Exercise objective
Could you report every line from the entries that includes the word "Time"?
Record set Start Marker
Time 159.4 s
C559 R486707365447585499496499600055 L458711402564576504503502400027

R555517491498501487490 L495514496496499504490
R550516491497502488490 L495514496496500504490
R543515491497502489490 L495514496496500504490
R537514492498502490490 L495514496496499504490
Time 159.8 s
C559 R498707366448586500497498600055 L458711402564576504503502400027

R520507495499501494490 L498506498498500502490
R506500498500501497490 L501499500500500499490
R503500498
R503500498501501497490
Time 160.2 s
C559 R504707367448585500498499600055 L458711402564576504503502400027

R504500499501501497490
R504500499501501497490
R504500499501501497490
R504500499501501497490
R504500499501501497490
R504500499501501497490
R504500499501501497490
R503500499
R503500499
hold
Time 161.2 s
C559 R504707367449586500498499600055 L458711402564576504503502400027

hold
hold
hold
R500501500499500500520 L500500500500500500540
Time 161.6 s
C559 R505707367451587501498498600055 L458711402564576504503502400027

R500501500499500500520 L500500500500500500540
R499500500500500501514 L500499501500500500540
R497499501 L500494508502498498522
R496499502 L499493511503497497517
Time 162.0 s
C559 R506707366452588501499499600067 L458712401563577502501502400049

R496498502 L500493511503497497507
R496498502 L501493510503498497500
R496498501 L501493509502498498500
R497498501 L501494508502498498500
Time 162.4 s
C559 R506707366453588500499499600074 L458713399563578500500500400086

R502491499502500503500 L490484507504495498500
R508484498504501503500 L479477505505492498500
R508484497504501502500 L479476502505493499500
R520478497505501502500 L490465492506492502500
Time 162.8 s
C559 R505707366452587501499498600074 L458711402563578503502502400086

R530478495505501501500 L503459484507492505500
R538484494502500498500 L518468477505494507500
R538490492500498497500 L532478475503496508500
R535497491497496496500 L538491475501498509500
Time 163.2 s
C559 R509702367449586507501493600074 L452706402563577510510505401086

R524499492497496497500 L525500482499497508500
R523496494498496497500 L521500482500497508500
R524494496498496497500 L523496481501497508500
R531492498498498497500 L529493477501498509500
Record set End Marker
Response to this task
Time 159.4 s
Time 159.8 s
Time 160.2 s
Time 161.2 s
Time 161.6 s
Time 162.0 s
Time 162.4 s
Time 162.8 s
Time 163.2 s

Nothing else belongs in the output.